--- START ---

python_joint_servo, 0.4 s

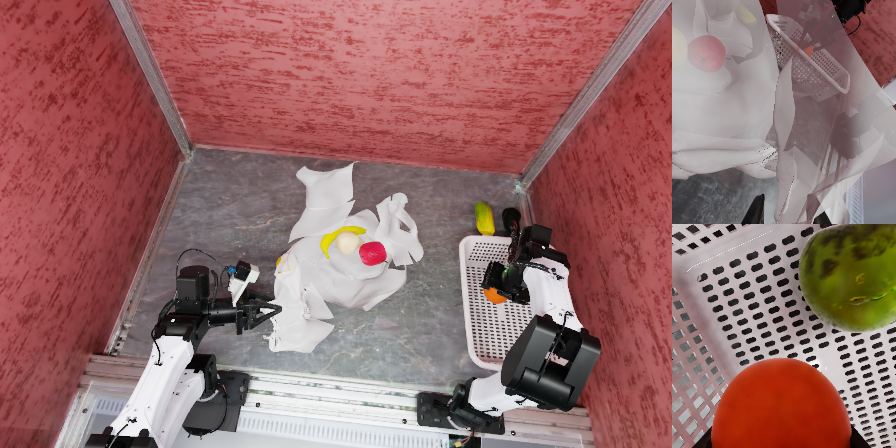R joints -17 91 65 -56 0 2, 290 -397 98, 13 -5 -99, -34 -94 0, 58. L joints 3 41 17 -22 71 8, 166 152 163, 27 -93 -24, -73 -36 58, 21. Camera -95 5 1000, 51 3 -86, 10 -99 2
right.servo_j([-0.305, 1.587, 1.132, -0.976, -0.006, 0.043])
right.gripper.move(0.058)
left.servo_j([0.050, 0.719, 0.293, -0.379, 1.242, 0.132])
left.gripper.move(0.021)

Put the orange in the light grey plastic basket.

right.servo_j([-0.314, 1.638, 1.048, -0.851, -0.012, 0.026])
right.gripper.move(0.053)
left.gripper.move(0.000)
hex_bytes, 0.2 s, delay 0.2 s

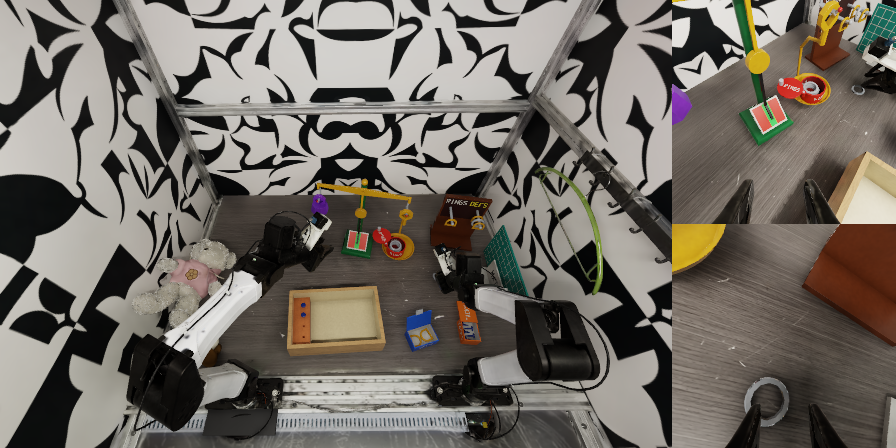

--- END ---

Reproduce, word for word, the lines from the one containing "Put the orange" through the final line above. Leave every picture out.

Put the orange in the light grey plastic basket.

right.servo_j([-0.314, 1.638, 1.048, -0.851, -0.012, 0.026])
right.gripper.move(0.053)
left.gripper.move(0.000)
hex_bytes, 0.2 s, delay 0.2 s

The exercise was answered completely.